In general, when doing hypothesis testing, we want to claim that the concerned statistic is different between the two population. Hence we assume as our null hypothesis that there is no difference in the two population and the alternative hypothesis that there is a difference between the two populations which we want to claim. According to me, this is similar to "proof by contradiction" in mathematics.
But what if my aim is to claim that the two populations are similar. Let us say that I want to show that my model is correct, and to show this I am claiming that the my model data and experimental data are similar. In this case, if I want to do hypothesis testing, I cannot (or should not) assume that my null hypothesis is that there is no difference in populations. Because it will be akin to "proof by assumption" which is not permitted in mathematics. And if I do not assume that my null hypothesis is "no difference in populations", then my null distribution won't come out to be the conventional distributions like normal, t distribution, chi-square etc. and I won't be able to perform the standardized tests.

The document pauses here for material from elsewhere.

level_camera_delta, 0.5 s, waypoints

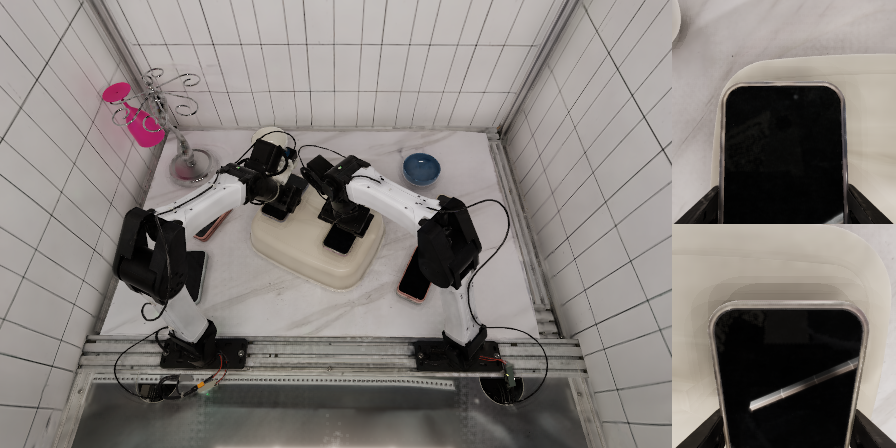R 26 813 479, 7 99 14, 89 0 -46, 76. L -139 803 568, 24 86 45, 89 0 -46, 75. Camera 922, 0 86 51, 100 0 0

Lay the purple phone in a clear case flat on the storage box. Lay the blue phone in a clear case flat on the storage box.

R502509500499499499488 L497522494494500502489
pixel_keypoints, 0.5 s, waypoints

And even if I assume my null hypothesis to be no difference in the populations. Then by choosing a lesser alpha value like 0.05, I am making very easy for my claim to pass the test. The probability of my claim will pass the test will be 95%. So should my methodology be to assume the "conventional" null hypothesis of no difference but then choose a high alpha value like 0.95 for testing my claim. Is this a correct way to think about this or are there other standard ways when the aim is to claim that there is no difference in the populations.
There should be some standard way to tackle this but I think I lack the terminology to search for the relevant information.